You can also look for logged messages in /var/log/messages (except on ESX 4.0 Classic, where they would be in /var/log/vmkernel). The driver startup messages look similar to this reduced /var/log/messages excerpt:

ipmi message handler version 39

ipmi device interface version 39

IPMI System Interface driver version 39, KCS version 39, SMIC version 39, BT version 39

ipmi_si: Found SMBIOS-specified state machine at I/O address 0xca2

IPMI kcs interface initialized

The version numbers will be "39.1" on ESX/ESXi 4.0. On all of these releases except ESX 3.5 Classic there will also be a bunch of vmkernel module loading commentary, stuff like:

Loading module ipmi_msghandler ...

<ipmi_msghandler> symbols tagged as <GPL>

module heap : Initial heap size : 102400, max heap size: 4194304

module heap ipmi_msghandler: creation succeeded. id = 0x4100ba000000

Initialization for ipmi_msghandler succeeded with module ID 48.
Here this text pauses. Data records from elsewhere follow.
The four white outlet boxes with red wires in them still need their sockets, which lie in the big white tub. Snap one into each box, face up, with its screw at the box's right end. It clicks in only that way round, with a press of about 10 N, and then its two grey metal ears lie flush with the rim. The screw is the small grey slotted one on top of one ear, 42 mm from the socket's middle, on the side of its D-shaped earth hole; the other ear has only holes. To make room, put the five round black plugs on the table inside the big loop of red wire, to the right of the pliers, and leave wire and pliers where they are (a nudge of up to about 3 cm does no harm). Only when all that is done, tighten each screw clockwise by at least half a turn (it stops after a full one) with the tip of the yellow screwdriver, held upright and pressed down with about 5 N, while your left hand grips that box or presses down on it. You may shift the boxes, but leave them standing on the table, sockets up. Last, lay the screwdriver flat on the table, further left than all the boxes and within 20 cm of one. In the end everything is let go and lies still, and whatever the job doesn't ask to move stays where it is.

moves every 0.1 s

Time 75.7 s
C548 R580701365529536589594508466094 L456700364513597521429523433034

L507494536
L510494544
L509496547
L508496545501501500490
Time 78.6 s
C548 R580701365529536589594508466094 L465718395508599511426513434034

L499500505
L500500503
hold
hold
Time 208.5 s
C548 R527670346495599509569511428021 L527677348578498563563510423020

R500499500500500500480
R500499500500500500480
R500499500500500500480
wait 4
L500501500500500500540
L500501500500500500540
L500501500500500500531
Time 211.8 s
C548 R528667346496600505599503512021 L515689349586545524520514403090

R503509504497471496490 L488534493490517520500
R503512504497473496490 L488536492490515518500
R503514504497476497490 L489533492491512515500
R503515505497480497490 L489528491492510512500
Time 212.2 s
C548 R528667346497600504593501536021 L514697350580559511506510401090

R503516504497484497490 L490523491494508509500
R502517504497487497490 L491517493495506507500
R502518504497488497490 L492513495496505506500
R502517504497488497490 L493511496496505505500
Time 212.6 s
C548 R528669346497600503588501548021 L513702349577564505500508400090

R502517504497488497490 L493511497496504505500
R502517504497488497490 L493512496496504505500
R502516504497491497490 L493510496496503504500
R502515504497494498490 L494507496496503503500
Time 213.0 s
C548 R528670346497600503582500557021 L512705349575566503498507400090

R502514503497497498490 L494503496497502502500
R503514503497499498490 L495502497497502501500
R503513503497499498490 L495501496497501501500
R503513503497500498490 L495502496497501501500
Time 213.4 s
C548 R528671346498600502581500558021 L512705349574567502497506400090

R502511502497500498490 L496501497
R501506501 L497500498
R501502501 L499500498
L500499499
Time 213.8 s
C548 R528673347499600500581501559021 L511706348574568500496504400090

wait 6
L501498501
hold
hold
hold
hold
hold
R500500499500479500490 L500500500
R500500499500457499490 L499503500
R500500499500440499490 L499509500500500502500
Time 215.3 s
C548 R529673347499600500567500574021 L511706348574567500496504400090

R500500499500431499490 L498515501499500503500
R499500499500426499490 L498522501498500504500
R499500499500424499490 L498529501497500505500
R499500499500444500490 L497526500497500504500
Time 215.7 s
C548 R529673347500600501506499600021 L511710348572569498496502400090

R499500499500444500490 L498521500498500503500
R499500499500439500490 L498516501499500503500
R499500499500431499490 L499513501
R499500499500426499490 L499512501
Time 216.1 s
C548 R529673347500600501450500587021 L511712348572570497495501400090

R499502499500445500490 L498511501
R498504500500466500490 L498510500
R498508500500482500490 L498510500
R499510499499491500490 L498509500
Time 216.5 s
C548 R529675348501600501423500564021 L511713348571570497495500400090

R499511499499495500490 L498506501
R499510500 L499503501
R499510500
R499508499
ipmi_msghandler loaded successfully.

These aren't important if the loads succeed -- I just mention them so you aren't surprised.

Also remember that the logs are rotated over time -- if your host has been up for a while you will have to search messages.1 etc., possibly uncompressing them; and if it's been up a long time they might be completely gone.

Finally, if IPMI is not loaded and you think it should be (as in your case), you can manually load it with:

o ESX 3.5 Classic:

service ipmi start

o ESXi 3.5:

vmkload_mod -k ipmi_msghandler
vmkload_mod ipmi_si_drv
vmkload_mod ipmi_devintf

o ESX 4.0 Classic and ESXi 4.0:

esxcfg-init -I

Watch for related messages on the text console current screen, text console screen 12 (dynamic vmkernel log), and in /var/log/messages or /var/log/vmkernel.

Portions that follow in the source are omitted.